A slight decrease in the operating cash flow ratio indicates a reduced ability to cover current liabilities through operating cash flows, suggesting a slight weakening in short-term liquidity.
Solvency or Leverage Ratios
Debt-to-equity ratio remained nearly flat, indicating stable leverage relative to the market value of equity. Note: Market data is as of April 15th, 2025. Share price for FY 2023-24 is as of April 15th 2024.
Debt-to-assets remained nearly flat, indicating stable balance sheet leverage.

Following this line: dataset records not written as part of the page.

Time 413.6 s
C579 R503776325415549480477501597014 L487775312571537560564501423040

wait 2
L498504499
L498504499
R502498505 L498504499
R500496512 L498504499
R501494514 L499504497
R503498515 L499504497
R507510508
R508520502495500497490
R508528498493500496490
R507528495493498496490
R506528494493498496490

EBIT slightly declined, and interest expense rose marginally, reducing interest coverage from 10.7x to 10.2x, though it remains strong.
Profitability Ratios
Gross margin, EBIT margin, net profit margin – these ratios were analyzed above
Return on assets (ROA) stands at 6.3%, indicating that for every dollar of assets the company holds, it generates 6.3 cents in profit. ROA measures the efficiency with which a company uses its total assets to produce net income, regardless of how the assets are financed
Return on equity (ROE), on the other hand, is higher at 7.5%, signifying that the company earns 7.5 cents in profit for every dollar of shareholder equity. ROE specifically assesses profitability from the viewpoint of shareholders, emphasizing returns generated from equity investments
The difference between ROA and ROE (6.3% vs. 7.5%) is primarily driven by the company’s capital structure. A higher ROE relative to ROA often indicates the use of cheaper debt in financing the company’s assets. Since debt financing increases returns to shareholders without affecting total assets, it tends to amplify ROE compared to ROA. In this scenario, the higher ROE implies the company is effectively using financial leverage to enhance returns for equity holders
Asset Management Ratios
Inventory turnover is high at 16.1x, meaning the company sells and replaces its inventory approximately 16 times during the financial year. A high inventory ratio generally indicates efficient inventory management because it suggests that the company maintains the optimal inventory levels, minimizing carrying costs such as capital expenses, warehousing, insurance and potential shrinkage
Days sales outstanding increased marginally from 5.2 to 5.4 days, a slight slowdown in collections
Valuation Ratio
EPS improved from $4.55 to $4.83, indicating earnings strength despite lower net income, largely due to a reduction in diluted shares from share repurchases
P/E ratio increased from 12.2x to 14.1x, suggesting increased market optimism about company’s future prospects. A higher P/E ratio reflects a valuation premium, meaning investors are willing to pay more for each dollar of earnings. This often occurs when investors expect higher future growth in earnings or reduced risk volatility with respect to industry peers or historical performance
Note: Note: Market data is as of April 15th, 2025. Share price for FY 2023-24 is as of April 15th, 2024
Conclusion
Financial statement analysis helps evaluate a company’s financial health, performance, and value. Leveraging horizontal, vertical, and ratio analysis, along with adjustments for non-recurring items, helps uncover trends, assess operational efficiency, and benchmark against peers. A well-rounded analysis goes beyond the numbers to reveal the story behind a company’s financials, enabling informed decision-making for all stakeholders.